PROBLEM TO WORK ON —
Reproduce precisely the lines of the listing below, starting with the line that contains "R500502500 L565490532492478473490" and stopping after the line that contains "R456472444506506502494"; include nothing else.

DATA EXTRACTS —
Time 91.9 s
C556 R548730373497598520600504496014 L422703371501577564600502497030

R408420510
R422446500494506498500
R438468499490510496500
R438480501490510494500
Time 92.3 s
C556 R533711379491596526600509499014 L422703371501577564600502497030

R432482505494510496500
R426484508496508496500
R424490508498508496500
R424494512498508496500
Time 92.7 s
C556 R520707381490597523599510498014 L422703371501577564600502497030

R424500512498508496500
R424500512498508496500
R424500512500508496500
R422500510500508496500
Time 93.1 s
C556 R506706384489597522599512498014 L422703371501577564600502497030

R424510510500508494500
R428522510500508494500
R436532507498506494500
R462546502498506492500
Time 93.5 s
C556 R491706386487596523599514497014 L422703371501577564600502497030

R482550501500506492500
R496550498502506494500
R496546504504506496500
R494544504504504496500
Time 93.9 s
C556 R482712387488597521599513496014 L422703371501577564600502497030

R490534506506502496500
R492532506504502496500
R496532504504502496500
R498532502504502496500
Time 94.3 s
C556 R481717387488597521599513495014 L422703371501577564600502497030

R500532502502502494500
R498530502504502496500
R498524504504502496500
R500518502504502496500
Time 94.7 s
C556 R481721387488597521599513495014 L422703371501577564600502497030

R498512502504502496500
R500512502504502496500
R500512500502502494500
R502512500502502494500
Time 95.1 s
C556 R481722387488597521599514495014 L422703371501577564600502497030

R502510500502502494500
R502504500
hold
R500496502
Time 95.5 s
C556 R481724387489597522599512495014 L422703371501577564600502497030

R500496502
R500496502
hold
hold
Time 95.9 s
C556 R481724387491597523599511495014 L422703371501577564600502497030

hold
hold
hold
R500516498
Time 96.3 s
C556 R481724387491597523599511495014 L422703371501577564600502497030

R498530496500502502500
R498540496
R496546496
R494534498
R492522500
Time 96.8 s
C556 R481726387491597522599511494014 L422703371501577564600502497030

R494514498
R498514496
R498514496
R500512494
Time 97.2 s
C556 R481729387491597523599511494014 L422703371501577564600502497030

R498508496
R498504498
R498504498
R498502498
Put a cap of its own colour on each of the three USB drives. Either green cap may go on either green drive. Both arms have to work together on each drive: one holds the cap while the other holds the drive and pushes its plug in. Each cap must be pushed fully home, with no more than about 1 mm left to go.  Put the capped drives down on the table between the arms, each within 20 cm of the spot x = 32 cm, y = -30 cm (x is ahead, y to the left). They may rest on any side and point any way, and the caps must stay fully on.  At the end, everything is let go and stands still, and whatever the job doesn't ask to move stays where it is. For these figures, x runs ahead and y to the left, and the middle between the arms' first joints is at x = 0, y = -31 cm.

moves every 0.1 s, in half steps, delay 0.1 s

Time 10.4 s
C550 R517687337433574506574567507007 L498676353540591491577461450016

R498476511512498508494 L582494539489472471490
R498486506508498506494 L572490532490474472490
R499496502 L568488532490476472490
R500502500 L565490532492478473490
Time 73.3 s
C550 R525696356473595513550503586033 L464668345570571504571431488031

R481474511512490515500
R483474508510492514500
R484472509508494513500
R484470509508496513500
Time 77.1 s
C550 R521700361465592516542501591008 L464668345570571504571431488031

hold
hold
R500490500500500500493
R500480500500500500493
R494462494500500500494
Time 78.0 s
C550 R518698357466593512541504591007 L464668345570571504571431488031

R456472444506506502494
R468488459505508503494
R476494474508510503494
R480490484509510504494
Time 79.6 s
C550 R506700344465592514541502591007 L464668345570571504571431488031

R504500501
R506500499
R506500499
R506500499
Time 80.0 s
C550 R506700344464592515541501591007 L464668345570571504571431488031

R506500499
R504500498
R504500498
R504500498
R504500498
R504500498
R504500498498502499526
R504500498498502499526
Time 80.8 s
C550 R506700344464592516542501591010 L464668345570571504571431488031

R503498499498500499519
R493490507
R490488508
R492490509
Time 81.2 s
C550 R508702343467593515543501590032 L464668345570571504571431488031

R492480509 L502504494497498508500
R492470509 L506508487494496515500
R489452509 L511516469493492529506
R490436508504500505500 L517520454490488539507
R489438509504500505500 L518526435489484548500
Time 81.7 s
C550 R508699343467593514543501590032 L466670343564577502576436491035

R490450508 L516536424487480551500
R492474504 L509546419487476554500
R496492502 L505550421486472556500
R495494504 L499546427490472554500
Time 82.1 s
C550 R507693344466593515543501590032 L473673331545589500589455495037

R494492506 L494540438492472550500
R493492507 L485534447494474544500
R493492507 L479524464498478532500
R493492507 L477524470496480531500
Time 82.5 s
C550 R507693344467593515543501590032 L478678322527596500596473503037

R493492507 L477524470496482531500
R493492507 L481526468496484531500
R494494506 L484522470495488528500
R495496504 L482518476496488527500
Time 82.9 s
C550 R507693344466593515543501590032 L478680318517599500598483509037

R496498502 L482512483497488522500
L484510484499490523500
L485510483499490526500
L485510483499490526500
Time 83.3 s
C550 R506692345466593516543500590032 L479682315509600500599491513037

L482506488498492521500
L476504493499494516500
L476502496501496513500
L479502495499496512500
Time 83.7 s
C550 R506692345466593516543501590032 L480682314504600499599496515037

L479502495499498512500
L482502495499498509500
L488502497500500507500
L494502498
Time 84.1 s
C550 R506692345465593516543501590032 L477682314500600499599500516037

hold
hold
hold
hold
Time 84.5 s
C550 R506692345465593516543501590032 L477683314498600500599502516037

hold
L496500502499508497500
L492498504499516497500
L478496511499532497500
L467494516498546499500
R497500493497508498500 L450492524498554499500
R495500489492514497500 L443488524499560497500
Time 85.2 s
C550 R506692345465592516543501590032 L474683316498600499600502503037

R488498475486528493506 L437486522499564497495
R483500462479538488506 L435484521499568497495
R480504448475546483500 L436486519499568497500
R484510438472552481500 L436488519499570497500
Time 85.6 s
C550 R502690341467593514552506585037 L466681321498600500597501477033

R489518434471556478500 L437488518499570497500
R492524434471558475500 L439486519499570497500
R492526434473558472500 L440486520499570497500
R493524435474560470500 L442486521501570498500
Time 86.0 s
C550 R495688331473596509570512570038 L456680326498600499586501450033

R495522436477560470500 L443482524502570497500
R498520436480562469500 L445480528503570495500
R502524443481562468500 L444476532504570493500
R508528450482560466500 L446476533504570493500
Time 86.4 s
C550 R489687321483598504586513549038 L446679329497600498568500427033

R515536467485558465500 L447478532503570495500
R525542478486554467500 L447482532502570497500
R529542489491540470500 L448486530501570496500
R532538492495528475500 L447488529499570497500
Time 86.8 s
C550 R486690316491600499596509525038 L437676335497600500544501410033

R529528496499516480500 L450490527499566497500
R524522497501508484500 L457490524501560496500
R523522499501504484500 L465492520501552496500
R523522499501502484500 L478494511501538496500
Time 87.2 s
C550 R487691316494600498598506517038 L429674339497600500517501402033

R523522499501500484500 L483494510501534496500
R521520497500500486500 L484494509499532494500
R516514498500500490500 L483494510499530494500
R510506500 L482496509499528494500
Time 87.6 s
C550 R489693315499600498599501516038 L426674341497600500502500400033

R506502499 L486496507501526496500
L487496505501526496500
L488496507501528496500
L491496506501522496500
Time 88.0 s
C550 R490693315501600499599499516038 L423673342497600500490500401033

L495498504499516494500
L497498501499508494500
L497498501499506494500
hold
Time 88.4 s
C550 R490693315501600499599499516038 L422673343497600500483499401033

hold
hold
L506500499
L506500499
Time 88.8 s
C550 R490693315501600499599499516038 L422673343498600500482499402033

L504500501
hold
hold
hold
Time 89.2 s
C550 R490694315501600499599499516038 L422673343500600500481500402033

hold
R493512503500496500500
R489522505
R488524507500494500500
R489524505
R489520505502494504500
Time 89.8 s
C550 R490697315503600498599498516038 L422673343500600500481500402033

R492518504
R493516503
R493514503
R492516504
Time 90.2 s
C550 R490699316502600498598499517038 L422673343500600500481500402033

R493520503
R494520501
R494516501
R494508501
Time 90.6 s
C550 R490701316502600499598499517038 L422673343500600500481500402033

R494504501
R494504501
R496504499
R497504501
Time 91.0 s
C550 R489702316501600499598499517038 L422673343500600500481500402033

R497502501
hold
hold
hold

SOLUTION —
R500502500 L565490532492478473490
Time 73.3 s
C550 R525696356473595513550503586033 L464668345570571504571431488031

R481474511512490515500
R483474508510492514500
R484472509508494513500
R484470509508496513500
Time 77.1 s
C550 R521700361465592516542501591008 L464668345570571504571431488031

hold
hold
R500490500500500500493
R500480500500500500493
R494462494500500500494
Time 78.0 s
C550 R518698357466593512541504591007 L464668345570571504571431488031

R456472444506506502494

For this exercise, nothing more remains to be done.